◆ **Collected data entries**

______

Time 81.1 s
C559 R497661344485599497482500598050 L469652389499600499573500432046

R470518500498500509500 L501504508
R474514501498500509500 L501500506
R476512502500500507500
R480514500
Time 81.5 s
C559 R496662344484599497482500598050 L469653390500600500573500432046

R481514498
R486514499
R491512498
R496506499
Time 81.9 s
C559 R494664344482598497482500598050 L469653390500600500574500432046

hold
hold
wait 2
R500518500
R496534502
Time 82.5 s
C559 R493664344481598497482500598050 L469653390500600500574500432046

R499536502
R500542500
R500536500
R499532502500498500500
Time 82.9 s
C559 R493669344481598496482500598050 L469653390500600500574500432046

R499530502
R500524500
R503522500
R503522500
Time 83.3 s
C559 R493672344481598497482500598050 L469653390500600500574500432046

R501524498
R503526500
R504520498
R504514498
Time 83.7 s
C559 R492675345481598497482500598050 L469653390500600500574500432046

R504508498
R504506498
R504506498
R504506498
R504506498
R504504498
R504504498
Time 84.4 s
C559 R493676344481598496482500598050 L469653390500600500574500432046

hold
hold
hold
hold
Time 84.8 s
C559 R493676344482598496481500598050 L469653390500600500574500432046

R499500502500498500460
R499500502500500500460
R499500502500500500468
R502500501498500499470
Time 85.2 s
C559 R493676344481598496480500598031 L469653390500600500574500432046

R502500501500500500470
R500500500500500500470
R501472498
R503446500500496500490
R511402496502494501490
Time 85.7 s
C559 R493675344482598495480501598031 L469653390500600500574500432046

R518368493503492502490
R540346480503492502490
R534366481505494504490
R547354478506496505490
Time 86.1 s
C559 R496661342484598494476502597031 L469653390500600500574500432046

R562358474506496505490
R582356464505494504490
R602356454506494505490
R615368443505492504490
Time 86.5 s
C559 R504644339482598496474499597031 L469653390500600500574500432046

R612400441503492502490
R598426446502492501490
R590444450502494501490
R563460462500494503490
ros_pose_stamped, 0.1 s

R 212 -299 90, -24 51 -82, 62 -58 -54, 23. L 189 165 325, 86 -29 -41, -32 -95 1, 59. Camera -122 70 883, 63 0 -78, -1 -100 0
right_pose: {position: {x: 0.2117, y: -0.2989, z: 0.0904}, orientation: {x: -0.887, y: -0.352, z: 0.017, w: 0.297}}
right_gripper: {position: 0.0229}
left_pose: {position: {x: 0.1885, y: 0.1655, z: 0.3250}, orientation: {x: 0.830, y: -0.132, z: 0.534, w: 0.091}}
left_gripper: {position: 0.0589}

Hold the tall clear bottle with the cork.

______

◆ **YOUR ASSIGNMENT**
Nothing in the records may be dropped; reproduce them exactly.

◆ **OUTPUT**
Time 81.1 s
C559 R497661344485599497482500598050 L469652389499600499573500432046

R470518500498500509500 L501504508
R474514501498500509500 L501500506
R476512502500500507500
R480514500
Time 81.5 s
C559 R496662344484599497482500598050 L469653390500600500573500432046

R481514498
R486514499
R491512498
R496506499
Time 81.9 s
C559 R494664344482598497482500598050 L469653390500600500574500432046

hold
hold
wait 2
R500518500
R496534502
Time 82.5 s
C559 R493664344481598497482500598050 L469653390500600500574500432046

R499536502
R500542500
R500536500
R499532502500498500500
Time 82.9 s
C559 R493669344481598496482500598050 L469653390500600500574500432046

R499530502
R500524500
R503522500
R503522500
Time 83.3 s
C559 R493672344481598497482500598050 L469653390500600500574500432046

R501524498
R503526500
R504520498
R504514498
Time 83.7 s
C559 R492675345481598497482500598050 L469653390500600500574500432046

R504508498
R504506498
R504506498
R504506498
R504506498
R504504498
R504504498
Time 84.4 s
C559 R493676344481598496482500598050 L469653390500600500574500432046

hold
hold
hold
hold
Time 84.8 s
C559 R493676344482598496481500598050 L469653390500600500574500432046

R499500502500498500460
R499500502500500500460
R499500502500500500468
R502500501498500499470
Time 85.2 s
C559 R493676344481598496480500598031 L469653390500600500574500432046

R502500501500500500470
R500500500500500500470
R501472498
R503446500500496500490
R511402496502494501490
Time 85.7 s
C559 R493675344482598495480501598031 L469653390500600500574500432046

R518368493503492502490
R540346480503492502490
R534366481505494504490
R547354478506496505490
Time 86.1 s
C559 R496661342484598494476502597031 L469653390500600500574500432046

R562358474506496505490
R582356464505494504490
R602356454506494505490
R615368443505492504490
Time 86.5 s
C559 R504644339482598496474499597031 L469653390500600500574500432046

R612400441503492502490
R598426446502492501490
R590444450502494501490
R563460462500494503490
ros_pose_stamped, 0.1 s

R 212 -299 90, -24 51 -82, 62 -58 -54, 23. L 189 165 325, 86 -29 -41, -32 -95 1, 59. Camera -122 70 883, 63 0 -78, -1 -100 0
right_pose: {position: {x: 0.2117, y: -0.2989, z: 0.0904}, orientation: {x: -0.887, y: -0.352, z: 0.017, w: 0.297}}
right_gripper: {position: 0.0229}
left_pose: {position: {x: 0.1885, y: 0.1655, z: 0.3250}, orientation: {x: 0.830, y: -0.132, z: 0.534, w: 0.091}}
left_gripper: {position: 0.0589}

Hold the tall clear bottle with the cork.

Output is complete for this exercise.